Question

If a diameter of the circle $x^2 + y^2 - 2x - 6y + 6 = 0$ is a chord of another circle $C$ having centre $(2, 1)$, then the radius of the circle $C$ is:

• A. $2$
• B. $\sqrt{3}$
• C. $3$
• D. $\sqrt{5}$
• E. $5$

Hint:

Visualize the geometry: the distance from the center of circle $C$ to the midpoint of its chord (which is the center of $S_1$) is the "perpendicular distance." The radius of $S_1$ is half the chord length.

Answer 1

The Correct Option is C

Concept: When a diameter of circle $S_1$ is a chord of circle $C$, the endpoints of that diameter lie on circle $C$. The center of $S_1$ is the midpoint of this chord. We can use the Pythagorean theorem on the triangle formed by the center of $C$, the center of $S_1$, and an endpoint of the chord.

Step 1: Find the center and radius of the first circle.
Equation: $x^2 + y^2 - 2x - 6y + 6 = 0$.
Comparing with $x^2 + y^2 + 2gx + 2fy + c = 0$:
• Center $C_1 = (-g, -f) = (1, 3)$.

• Radius $r_1 = \sqrt{g^2 + f^2 - c} = \sqrt{(-1)^2 + (-3)^2 - 6} = \sqrt{1 + 9 - 6} = 2$.

Step 2: Calculate the distance between the two centers.
Center of Circle $C$ is $C_2(2, 1)$. Center of $S_1$ is $C_1(1, 3)$. \[ d = \sqrt{(2 - 1)^2 + (1 - 3)^2} = \sqrt{1^2 + (-2)^2} = \sqrt{5} \]

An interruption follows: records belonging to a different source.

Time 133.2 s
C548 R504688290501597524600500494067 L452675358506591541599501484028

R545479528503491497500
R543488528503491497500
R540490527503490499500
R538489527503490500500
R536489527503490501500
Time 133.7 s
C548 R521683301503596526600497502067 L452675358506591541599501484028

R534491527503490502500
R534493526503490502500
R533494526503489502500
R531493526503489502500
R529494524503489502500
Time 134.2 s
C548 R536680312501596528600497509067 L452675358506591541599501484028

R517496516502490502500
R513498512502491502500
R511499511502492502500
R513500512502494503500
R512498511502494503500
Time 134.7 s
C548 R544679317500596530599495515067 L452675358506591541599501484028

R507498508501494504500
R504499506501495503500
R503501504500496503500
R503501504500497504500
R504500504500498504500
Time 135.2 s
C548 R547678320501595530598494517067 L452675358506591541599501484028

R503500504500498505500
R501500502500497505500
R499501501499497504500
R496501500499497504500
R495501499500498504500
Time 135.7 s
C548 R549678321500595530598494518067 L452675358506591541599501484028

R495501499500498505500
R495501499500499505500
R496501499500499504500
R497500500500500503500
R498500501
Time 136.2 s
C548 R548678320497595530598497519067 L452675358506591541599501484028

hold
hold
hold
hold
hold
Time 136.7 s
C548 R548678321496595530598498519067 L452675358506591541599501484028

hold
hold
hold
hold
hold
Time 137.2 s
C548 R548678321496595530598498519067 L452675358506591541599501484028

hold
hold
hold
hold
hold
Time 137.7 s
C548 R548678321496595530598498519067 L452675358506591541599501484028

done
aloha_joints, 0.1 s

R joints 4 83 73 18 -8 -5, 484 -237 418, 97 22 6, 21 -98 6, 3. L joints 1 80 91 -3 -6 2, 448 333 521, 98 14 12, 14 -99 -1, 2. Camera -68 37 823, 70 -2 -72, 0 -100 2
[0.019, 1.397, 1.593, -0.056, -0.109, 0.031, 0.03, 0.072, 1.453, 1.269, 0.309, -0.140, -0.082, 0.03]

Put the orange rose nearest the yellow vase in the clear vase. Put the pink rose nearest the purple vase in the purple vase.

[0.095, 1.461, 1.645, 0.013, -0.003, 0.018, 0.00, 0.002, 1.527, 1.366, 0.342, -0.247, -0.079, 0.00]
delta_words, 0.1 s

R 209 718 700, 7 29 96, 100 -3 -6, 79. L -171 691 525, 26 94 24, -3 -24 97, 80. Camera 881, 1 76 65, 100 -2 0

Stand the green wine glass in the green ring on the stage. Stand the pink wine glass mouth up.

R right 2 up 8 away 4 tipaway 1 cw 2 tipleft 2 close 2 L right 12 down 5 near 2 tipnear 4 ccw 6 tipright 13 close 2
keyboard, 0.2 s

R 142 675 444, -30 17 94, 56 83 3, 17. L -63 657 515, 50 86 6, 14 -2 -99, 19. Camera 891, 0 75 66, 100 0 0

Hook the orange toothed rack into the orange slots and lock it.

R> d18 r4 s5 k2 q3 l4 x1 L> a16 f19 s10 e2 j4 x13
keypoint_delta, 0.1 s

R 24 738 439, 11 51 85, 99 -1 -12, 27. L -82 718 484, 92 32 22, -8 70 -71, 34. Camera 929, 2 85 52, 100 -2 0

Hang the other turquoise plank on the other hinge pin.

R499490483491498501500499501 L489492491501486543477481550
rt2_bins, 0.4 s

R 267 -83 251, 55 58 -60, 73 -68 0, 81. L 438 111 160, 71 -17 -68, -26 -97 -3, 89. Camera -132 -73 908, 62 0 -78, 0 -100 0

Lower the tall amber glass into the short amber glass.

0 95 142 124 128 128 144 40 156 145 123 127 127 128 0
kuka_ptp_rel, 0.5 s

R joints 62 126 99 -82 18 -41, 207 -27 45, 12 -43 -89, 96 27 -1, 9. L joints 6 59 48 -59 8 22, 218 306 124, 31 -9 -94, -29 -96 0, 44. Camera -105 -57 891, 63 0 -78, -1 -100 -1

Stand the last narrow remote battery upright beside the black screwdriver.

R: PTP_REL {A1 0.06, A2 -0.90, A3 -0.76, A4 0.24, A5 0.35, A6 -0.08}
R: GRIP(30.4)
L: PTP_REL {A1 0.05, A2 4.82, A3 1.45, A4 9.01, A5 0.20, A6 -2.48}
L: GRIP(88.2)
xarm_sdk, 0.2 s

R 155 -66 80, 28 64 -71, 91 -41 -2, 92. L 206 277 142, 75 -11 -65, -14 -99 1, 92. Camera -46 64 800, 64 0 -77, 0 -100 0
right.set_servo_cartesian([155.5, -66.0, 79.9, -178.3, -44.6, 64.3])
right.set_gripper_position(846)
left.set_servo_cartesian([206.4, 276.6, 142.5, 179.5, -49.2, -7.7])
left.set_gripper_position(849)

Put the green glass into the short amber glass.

Step 3: Apply the Pythagorean theorem to find radius $R$ of Circle $C$.
The center $C_2$, center $C_1$, and an endpoint of the diameter form a right triangle where $R$ is the hypotenuse: \[ R^2 = d^2 + r_1^2 \] \[ R^2 = (\sqrt{5})^2 + 2^2 = 5 + 4 = 9 \] \[ R = 3 \]